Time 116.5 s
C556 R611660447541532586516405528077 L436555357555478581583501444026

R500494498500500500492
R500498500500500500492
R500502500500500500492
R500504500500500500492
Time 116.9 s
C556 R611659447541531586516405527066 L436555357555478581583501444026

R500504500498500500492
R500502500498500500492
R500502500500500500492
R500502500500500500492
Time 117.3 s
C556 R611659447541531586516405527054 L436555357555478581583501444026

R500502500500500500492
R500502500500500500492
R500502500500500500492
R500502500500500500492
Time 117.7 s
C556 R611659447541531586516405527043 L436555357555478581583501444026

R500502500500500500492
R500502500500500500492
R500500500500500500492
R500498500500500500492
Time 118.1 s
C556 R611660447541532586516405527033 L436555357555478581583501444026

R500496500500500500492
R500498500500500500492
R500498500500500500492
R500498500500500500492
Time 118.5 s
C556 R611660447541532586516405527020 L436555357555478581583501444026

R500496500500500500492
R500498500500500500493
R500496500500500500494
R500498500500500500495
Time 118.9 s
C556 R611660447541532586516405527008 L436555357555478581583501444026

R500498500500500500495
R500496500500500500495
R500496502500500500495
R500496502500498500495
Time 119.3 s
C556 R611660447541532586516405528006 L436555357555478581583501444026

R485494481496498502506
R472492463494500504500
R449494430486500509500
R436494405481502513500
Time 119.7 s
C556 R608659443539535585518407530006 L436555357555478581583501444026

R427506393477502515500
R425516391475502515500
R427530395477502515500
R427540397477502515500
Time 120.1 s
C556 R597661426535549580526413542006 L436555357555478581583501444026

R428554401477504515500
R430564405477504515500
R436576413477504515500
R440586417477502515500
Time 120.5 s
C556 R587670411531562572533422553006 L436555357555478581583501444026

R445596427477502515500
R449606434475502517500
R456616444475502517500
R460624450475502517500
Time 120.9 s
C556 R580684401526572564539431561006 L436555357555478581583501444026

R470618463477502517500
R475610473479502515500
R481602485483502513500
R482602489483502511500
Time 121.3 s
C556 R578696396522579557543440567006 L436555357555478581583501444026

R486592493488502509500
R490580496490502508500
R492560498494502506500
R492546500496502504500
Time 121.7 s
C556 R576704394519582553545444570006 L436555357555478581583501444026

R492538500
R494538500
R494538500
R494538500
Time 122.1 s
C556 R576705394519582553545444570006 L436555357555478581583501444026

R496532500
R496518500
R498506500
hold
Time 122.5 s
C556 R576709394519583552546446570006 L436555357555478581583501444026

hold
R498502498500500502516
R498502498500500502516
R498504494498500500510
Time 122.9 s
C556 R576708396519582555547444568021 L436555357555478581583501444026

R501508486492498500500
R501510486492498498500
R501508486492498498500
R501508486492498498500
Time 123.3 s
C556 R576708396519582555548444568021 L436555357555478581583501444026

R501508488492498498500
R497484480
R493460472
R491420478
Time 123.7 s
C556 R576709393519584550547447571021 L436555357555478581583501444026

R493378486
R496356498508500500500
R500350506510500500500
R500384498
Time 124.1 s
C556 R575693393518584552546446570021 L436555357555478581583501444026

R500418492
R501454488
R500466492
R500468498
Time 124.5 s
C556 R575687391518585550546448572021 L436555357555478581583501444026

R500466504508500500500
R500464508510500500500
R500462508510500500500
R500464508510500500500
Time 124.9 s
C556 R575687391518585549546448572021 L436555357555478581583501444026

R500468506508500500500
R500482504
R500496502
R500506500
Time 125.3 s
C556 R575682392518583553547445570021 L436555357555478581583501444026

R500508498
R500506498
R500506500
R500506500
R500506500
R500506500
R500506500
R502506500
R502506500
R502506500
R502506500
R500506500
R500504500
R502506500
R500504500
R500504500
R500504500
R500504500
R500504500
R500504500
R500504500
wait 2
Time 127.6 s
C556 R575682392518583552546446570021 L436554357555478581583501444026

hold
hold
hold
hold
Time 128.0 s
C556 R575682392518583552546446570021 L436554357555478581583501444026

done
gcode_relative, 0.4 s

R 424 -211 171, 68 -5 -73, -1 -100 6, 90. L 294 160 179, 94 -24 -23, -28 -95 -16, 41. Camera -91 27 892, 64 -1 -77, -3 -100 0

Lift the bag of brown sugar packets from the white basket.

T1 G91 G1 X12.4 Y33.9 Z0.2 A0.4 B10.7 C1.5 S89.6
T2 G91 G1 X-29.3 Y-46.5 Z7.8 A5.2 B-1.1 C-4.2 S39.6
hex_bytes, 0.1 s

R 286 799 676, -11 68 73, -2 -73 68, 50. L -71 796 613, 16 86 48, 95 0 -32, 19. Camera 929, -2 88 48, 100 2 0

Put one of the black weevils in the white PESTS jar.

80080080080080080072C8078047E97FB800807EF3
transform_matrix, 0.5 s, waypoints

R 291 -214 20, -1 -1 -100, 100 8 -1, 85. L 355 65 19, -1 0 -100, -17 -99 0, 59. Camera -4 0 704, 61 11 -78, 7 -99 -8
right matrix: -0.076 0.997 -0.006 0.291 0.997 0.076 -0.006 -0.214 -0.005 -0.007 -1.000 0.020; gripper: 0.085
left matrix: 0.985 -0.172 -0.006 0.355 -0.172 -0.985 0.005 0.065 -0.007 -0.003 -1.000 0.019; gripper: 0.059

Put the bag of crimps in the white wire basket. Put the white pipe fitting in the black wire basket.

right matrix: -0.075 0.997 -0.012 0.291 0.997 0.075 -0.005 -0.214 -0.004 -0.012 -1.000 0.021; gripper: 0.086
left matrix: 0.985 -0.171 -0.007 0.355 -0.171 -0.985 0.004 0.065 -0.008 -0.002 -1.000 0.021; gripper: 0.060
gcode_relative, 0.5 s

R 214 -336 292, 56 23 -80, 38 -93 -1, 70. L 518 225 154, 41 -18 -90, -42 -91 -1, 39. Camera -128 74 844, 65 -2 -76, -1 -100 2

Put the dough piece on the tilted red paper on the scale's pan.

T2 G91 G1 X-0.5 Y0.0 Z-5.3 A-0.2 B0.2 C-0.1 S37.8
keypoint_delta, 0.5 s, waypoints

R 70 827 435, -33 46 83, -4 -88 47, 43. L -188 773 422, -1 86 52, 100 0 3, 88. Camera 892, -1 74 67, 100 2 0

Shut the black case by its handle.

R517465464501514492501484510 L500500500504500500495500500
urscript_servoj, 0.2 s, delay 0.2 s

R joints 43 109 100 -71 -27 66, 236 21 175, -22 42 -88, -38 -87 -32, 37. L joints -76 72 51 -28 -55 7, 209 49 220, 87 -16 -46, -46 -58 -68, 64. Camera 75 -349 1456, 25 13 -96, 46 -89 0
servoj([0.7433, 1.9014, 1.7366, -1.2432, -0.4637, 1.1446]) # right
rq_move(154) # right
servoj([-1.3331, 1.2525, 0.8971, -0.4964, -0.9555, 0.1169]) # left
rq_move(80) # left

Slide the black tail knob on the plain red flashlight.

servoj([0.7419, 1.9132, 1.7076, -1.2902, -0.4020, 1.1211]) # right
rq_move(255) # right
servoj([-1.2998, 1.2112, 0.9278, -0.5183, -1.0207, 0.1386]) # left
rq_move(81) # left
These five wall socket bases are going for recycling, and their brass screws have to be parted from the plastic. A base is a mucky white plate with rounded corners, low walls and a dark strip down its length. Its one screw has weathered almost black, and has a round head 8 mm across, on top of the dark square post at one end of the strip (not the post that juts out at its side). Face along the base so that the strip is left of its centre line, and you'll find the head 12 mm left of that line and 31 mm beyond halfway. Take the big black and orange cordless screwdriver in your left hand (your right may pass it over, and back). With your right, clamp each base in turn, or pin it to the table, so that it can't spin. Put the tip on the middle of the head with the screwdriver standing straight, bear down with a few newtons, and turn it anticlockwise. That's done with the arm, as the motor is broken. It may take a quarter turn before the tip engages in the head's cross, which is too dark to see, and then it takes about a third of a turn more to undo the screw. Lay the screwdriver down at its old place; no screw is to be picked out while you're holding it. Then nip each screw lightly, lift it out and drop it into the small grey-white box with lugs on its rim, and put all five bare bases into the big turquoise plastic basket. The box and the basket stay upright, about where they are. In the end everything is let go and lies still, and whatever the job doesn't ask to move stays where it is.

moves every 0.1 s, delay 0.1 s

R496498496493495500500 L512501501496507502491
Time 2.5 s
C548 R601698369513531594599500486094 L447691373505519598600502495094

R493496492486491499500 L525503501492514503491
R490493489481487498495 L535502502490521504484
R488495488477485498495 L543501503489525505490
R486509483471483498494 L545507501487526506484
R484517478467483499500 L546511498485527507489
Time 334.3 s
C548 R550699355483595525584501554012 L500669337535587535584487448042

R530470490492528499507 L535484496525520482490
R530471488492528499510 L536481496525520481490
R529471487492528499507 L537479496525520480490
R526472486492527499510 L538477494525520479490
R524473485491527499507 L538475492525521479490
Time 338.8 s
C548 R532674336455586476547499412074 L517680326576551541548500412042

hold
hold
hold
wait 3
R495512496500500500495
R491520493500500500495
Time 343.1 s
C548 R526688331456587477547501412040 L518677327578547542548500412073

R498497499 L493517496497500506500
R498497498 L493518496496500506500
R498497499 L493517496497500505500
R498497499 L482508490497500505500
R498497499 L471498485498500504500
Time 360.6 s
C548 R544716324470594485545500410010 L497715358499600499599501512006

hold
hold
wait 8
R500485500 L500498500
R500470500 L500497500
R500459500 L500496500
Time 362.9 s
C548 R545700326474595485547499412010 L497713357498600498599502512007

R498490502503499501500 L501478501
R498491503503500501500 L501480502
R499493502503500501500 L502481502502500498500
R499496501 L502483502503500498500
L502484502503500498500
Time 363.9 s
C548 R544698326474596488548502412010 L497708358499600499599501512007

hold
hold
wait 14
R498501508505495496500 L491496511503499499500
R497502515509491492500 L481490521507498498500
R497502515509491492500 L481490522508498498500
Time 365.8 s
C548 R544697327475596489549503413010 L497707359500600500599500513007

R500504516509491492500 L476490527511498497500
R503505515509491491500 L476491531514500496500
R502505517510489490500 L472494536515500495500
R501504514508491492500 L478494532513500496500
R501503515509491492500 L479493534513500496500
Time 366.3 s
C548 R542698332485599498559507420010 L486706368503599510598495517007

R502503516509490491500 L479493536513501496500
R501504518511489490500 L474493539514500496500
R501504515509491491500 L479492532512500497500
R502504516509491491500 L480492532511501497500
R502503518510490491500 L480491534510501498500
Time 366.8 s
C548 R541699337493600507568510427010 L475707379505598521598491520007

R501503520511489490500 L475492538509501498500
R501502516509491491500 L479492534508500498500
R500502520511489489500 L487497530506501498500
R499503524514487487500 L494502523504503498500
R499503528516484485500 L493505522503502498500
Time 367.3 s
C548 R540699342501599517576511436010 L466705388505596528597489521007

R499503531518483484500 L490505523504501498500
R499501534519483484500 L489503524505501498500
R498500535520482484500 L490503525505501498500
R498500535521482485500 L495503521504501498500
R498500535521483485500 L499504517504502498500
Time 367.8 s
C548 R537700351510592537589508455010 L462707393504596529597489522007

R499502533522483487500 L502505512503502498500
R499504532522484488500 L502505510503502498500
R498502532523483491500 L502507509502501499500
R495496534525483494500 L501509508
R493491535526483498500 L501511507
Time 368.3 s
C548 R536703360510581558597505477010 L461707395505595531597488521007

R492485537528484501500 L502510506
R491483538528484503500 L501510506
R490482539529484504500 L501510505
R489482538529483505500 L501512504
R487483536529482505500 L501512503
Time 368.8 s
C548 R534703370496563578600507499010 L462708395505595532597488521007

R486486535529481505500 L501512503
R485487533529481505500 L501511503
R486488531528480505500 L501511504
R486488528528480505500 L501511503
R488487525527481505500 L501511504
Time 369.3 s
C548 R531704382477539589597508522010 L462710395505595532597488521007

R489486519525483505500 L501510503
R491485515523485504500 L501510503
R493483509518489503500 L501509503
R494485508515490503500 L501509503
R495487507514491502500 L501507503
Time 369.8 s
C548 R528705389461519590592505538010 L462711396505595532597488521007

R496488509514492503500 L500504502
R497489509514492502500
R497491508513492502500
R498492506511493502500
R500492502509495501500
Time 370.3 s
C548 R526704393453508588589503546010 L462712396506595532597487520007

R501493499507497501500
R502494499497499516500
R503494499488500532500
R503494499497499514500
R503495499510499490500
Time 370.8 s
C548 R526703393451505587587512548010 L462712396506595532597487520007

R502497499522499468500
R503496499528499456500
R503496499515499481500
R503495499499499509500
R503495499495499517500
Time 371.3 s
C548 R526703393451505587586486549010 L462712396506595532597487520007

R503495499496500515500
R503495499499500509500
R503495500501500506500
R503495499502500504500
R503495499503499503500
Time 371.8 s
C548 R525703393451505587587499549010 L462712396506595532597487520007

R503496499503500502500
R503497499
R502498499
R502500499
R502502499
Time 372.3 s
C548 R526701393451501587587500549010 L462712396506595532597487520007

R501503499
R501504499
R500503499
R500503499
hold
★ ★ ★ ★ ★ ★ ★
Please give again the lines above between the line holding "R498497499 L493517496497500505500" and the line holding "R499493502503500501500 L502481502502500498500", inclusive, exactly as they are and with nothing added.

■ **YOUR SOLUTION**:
R498497499 L493517496497500505500
R498497499 L482508490497500505500
R498497499 L471498485498500504500
Time 360.6 s
C548 R544716324470594485545500410010 L497715358499600499599501512006

hold
hold
wait 8
R500485500 L500498500
R500470500 L500497500
R500459500 L500496500
Time 362.9 s
C548 R545700326474595485547499412010 L497713357498600498599502512007

R498490502503499501500 L501478501
R498491503503500501500 L501480502
R499493502503500501500 L502481502502500498500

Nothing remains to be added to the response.